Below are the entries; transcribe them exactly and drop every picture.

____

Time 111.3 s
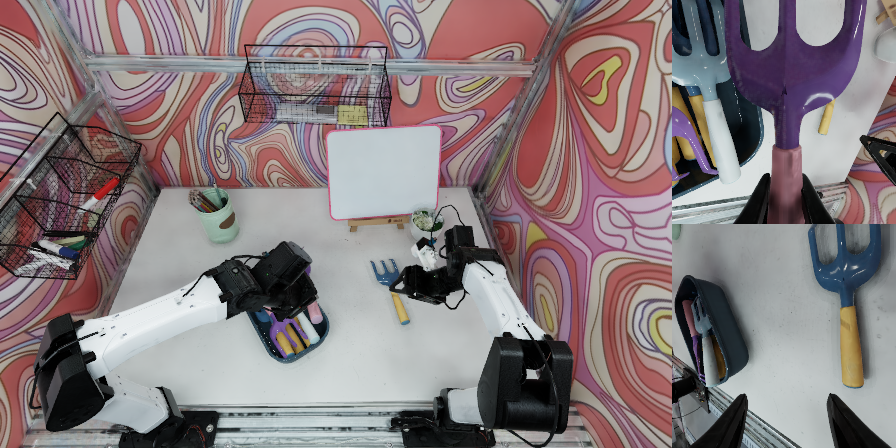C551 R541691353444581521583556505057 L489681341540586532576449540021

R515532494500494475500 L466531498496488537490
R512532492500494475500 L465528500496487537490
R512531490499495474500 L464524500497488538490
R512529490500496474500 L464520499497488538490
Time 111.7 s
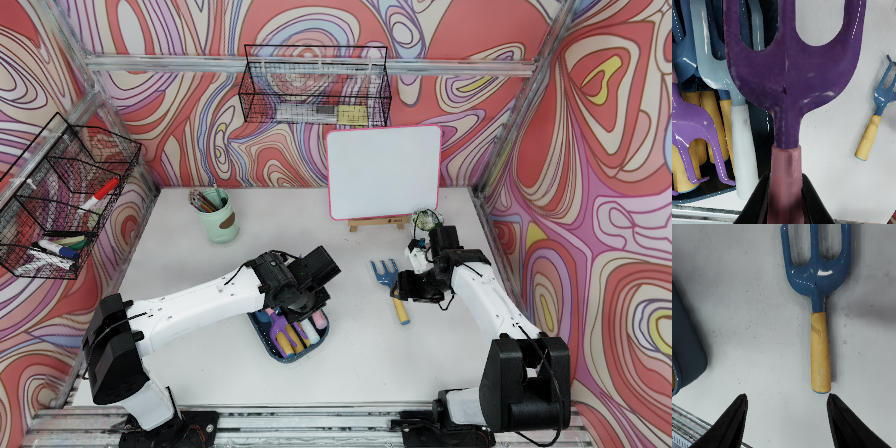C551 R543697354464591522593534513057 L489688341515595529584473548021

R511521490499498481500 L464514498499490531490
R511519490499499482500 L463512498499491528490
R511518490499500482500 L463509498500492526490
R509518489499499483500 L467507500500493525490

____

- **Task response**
Time 111.3 s
C551 R541691353444581521583556505057 L489681341540586532576449540021

R515532494500494475500 L466531498496488537490
R512532492500494475500 L465528500496487537490
R512531490499495474500 L464524500497488538490
R512529490500496474500 L464520499497488538490
Time 111.7 s
C551 R543697354464591522593534513057 L489688341515595529584473548021

R511521490499498481500 L464514498499490531490
R511519490499499482500 L463512498499491528490
R511518490499500482500 L463509498500492526490
R509518489499499483500 L467507500500493525490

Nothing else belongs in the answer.